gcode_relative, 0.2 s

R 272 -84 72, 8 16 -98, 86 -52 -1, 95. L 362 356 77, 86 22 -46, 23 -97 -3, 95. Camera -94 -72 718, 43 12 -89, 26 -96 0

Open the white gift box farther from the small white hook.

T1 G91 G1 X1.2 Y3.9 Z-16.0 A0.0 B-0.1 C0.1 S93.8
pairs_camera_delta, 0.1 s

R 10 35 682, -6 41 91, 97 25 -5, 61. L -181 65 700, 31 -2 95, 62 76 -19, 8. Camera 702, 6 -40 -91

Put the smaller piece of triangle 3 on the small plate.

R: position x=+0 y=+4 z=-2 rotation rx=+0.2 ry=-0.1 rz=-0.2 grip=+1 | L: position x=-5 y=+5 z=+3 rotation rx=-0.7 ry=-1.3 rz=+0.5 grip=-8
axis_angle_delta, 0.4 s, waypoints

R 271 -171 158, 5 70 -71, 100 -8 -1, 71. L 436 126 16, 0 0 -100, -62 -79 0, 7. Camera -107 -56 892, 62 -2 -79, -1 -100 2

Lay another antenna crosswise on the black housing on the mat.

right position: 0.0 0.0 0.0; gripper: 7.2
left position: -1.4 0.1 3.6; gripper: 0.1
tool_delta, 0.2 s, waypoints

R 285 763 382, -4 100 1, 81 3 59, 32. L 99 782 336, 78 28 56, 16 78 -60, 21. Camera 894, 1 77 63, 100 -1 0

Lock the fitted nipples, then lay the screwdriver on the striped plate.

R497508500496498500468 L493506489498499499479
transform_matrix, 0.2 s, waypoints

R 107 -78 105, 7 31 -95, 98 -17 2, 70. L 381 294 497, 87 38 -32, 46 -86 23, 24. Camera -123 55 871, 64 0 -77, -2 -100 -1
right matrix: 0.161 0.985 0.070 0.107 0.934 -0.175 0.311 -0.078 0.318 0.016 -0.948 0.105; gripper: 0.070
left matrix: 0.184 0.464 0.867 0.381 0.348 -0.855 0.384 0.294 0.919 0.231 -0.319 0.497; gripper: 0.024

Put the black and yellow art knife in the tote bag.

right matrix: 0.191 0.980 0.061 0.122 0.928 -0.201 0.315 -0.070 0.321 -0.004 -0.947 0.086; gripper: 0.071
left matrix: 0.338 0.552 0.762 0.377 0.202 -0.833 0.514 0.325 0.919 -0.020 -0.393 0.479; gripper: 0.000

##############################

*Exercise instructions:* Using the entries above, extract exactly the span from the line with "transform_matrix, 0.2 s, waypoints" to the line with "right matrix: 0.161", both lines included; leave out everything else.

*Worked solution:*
transform_matrix, 0.2 s, waypoints

R 107 -78 105, 7 31 -95, 98 -17 2, 70. L 381 294 497, 87 38 -32, 46 -86 23, 24. Camera -123 55 871, 64 0 -77, -2 -100 -1
right matrix: 0.161 0.985 0.070 0.107 0.934 -0.175 0.311 -0.078 0.318 0.016 -0.948 0.105; gripper: 0.070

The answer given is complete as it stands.